Во-первых, аудитория не приняла методы и форму критики г-на Корягина. Дело не в корпоративной солидарности и в защите своего коллеги. Редко какая конференция, во всяком случае посвященная истории 1812 г., в прошлом проходила без полемики и критики. Но все, даже очень жаркие дискуссии и споры велись в строгих академических рамках и всегда соблюдалось уважительное отношение к своим оппонентам. Г-ну Корягину с мест было высказано много слов (о чем он постеснялся упомянуть) о недопустимости ведения научной полемики в подобной манере, которую он избрал. В немалой степени ситуация усугубилась и тем, что мой критик перед конференцией разослал многим участникам по домашним адресам свой 10-й выпуск (включая моего издателя с вежливым намеком более не издавать В. М. Безотосного). Обычно, как многие знают, он их продает и в отсутствии прагматизма его не упрекнешь. Но акция возымела противоположные последствия ― явно отрицательные для ее устроителя. После прочтения критического опуса с очень прозрачной задачей и конкретно заданной целью к личности автора у получателей сложилось вполне конкретное отношение.
Слушателей докладчик также поразил рядом оригинальных суждений. Например, особенную реакцию у зала вызвало заявление о том, что не надо создавать справочников и энциклопедий, поскольку они никому не нужны. Эту прозвучавшую мысль из уст г-на Корягина можно назвать свежей на пороге ХХI в., но отнюдь не новой. Нечто подобное уже давно предлагал один из героев А. С. Грибоедова. Конечно, если бы современный «Скалозуб» среди школьников предложил отменить учебники, у некоторой части аудитории он нашел бы благожелательный отклик. Но на конференциях собираются все же не школьники, а более зрелый народ. Были и другие пассажи, претендовавшие на новое слово в исторической науке. Во время выступления г-на Корягина мне пришлось стать невольным свидетелем одной сцены ― сидевшая впереди и незнакомая мне дама, после фразы докладчика об «австрийском короле» в своем комментарии соседке вынесла вердикт, суть которого сводилась к словам: «Все ясно, уровень беспредельно высокий». Стоит ли удивляться, что когда под конец дискуссии мой оппонент попросил дополнительного слова, аудитория, уже поставившая ему за предыдущее выступление «неуд», слушать его не захотела.
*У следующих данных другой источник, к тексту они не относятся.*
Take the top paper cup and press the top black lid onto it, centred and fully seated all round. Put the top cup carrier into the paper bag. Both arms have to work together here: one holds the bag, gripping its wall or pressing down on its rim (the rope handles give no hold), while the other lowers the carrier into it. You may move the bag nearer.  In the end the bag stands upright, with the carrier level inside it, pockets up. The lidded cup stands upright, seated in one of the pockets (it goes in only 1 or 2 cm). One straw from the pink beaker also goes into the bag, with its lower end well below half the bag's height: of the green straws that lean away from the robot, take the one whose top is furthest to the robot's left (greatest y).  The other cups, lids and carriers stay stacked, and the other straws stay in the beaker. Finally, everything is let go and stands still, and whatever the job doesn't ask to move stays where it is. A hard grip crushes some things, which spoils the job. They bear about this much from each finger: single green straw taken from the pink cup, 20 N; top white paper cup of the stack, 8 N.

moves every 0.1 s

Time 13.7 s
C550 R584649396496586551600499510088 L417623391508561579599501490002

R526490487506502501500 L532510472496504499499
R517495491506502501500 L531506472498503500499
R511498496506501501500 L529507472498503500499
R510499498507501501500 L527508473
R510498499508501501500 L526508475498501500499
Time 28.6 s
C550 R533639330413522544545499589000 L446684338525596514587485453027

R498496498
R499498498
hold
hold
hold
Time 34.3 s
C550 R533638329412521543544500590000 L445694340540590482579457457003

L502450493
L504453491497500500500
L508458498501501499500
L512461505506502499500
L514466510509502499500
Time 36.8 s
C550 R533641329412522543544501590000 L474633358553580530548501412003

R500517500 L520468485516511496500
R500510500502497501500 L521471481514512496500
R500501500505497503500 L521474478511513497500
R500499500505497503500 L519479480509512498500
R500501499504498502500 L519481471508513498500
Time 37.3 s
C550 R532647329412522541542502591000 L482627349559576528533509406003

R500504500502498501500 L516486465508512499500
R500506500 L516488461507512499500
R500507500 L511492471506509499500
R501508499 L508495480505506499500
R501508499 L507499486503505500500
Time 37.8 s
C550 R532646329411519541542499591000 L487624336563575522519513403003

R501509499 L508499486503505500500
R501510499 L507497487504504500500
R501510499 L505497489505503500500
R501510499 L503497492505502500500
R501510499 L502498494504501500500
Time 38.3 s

Странное впечатление сложилось и о самом докладе. Значительная часть его оказалась посвященной характеристике каждого из десяти выпусков г-на Корягина. Недоброжелатели, возможно, назвали бы это саморекламой, тем более, что выступающий призвал подходить к нему после доклада и покупать уже выпущенную продукцию. Призыв, правда, не возымел действия. Увесистую сумку с литературой (как подтверждение серьезности намерений она стояла рядом с трибуной) докладчик вынужден был унести домой. Это лишь один из нюансов. Хочу сказать и о другом, более важном ― у г-на Корягина не получилось критики в мой адрес, она свелась только к декларативным заявлениям. Подобная аргументация абсолютно не убедила аудиторию. Даже если бы не было моего ответного выступления, все равно в глазах собравшихся г-н Корягин остался бы «критиканом», а не критиком. Боюсь, что именно этого не понял мой оппонент, что он бил не меня, а в первую очередь себя.
В вып. № 11 Корягин увидел произошедшее совсем другими глазами. По его мнению, с одной стороны, В. М. Безотосный «дал развернутый ответ на критическую статью из вып. № 10», с другой ― по существу предъявленных ему претензий «вразумительный ответ был дан только на несколько». Далее, он кратко описал, как мне убедительно удалось доказать, что в основе нападок «лежала откровенная жажда наживы» (г-ну Корягину виднее, поскольку это не мои, а его слова). После чего «потрясенная аудитория» не дала ему «возможности задать… не одного вопроса» (вып. № 11, с. 96). Комментарии к этому пассажу излишни, хотя не замечал до этого за собой способностей по зомбированию публики.